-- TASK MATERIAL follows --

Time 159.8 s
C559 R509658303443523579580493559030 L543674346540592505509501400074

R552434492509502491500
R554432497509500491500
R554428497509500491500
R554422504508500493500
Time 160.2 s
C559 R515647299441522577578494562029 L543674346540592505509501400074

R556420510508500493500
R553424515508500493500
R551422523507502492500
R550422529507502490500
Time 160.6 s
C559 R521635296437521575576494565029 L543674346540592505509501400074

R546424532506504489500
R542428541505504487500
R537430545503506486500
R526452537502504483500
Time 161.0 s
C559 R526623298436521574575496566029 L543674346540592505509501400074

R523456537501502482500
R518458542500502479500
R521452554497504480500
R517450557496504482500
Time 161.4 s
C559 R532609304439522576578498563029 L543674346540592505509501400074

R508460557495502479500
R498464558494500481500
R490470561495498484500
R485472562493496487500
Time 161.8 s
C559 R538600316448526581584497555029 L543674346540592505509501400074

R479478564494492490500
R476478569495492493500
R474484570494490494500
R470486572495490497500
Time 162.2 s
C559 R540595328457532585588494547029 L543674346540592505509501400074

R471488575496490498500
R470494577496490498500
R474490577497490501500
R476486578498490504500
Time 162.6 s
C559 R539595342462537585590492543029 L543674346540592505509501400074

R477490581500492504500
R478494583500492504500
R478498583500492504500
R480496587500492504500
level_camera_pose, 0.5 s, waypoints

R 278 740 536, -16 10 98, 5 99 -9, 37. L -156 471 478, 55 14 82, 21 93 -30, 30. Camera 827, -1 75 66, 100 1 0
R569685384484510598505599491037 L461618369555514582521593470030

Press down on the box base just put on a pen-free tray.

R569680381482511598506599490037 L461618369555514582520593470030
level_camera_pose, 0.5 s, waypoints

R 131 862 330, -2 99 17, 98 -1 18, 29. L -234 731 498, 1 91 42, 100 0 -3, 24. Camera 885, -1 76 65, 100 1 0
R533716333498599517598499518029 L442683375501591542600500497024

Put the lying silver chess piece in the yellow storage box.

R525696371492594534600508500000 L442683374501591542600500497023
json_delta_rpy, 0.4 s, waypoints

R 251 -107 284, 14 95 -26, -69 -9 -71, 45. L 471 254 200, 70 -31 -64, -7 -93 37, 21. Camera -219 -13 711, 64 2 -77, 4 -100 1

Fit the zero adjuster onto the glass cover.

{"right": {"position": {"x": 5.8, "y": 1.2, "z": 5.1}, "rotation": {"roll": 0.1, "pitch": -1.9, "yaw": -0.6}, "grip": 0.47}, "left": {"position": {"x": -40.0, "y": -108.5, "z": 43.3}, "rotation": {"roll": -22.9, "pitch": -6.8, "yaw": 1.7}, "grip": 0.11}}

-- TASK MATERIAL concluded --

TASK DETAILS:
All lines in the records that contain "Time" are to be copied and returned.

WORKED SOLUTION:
Time 159.8 s
Time 160.2 s
Time 160.6 s
Time 161.0 s
Time 161.4 s
Time 161.8 s
Time 162.2 s
Time 162.6 s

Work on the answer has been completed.